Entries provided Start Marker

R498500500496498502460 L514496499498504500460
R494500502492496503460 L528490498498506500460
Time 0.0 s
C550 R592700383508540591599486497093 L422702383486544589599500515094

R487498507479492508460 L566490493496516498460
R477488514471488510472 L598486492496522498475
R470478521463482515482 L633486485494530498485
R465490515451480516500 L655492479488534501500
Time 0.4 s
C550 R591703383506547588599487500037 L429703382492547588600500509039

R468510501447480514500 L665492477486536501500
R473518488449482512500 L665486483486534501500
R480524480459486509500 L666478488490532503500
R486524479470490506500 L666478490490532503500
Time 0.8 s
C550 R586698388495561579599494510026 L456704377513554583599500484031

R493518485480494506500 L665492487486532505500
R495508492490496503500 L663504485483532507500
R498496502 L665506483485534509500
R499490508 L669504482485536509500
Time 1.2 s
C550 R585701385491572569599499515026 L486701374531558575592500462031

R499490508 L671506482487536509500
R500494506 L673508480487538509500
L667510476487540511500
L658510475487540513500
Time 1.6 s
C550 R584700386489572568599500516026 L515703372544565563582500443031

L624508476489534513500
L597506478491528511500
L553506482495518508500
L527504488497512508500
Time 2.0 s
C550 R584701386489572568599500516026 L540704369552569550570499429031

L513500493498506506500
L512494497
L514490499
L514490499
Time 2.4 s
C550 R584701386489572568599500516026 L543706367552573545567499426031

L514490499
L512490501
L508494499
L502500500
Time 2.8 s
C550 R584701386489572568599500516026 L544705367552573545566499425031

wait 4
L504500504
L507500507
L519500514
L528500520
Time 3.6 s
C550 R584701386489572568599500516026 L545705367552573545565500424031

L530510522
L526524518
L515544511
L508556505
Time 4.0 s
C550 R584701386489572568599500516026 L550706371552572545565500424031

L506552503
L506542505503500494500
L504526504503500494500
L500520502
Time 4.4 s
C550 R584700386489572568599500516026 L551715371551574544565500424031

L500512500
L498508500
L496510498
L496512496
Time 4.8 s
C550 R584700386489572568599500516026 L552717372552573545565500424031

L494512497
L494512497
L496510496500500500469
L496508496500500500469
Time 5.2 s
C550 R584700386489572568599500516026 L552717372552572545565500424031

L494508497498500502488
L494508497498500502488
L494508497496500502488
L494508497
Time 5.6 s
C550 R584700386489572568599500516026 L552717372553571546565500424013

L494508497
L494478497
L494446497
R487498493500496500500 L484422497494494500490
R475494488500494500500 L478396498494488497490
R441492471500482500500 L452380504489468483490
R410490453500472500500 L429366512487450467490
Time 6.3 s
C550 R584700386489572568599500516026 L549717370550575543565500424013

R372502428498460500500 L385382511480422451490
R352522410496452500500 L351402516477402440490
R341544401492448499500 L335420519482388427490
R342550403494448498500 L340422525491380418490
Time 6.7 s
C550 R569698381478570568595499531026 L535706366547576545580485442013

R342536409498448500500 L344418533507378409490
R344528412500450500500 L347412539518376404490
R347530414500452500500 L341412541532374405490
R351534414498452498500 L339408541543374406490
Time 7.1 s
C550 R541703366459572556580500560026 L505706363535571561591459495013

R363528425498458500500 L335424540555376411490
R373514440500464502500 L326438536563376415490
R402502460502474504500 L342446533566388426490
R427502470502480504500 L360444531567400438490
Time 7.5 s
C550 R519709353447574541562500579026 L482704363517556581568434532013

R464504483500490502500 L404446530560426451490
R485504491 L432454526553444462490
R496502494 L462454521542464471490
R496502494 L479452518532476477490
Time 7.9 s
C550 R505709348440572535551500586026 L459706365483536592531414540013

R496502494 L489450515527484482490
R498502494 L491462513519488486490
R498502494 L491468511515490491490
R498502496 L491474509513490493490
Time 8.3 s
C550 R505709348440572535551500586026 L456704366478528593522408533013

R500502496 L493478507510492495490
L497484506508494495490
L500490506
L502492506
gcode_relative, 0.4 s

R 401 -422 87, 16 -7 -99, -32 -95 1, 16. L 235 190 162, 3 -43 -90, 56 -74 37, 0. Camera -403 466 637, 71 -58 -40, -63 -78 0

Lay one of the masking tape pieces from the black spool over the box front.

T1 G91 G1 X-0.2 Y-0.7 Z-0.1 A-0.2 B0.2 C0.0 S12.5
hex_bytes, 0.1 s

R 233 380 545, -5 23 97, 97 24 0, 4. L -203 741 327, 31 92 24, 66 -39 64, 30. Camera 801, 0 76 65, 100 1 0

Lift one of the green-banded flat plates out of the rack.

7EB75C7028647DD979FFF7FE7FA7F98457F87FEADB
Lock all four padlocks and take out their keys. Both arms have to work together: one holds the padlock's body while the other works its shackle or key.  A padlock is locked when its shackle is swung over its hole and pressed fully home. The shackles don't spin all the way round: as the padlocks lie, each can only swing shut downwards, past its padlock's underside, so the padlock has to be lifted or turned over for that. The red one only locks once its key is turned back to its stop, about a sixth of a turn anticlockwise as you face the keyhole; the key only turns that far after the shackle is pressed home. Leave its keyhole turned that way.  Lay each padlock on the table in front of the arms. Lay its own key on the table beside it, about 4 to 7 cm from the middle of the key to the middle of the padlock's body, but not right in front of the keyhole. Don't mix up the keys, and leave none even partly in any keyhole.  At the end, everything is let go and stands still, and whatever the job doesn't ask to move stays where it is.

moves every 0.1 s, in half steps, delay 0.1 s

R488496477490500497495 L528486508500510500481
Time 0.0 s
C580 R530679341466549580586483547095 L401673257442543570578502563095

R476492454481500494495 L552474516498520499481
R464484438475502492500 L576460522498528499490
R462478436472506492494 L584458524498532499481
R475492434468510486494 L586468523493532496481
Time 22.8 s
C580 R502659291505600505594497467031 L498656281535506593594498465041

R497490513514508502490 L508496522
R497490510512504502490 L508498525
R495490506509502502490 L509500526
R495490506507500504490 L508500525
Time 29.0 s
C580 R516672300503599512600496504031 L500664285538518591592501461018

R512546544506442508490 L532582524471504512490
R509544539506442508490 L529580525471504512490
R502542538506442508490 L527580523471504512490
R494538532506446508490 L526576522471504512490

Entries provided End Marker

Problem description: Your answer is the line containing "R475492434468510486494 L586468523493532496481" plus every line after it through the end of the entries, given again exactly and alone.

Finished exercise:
R475492434468510486494 L586468523493532496481
Time 22.8 s
C580 R502659291505600505594497467031 L498656281535506593594498465041

R497490513514508502490 L508496522
R497490510512504502490 L508498525
R495490506509502502490 L509500526
R495490506507500504490 L508500525
Time 29.0 s
C580 R516672300503599512600496504031 L500664285538518591592501461018

R512546544506442508490 L532582524471504512490
R509544539506442508490 L529580525471504512490
R502542538506442508490 L527580523471504512490
R494538532506446508490 L526576522471504512490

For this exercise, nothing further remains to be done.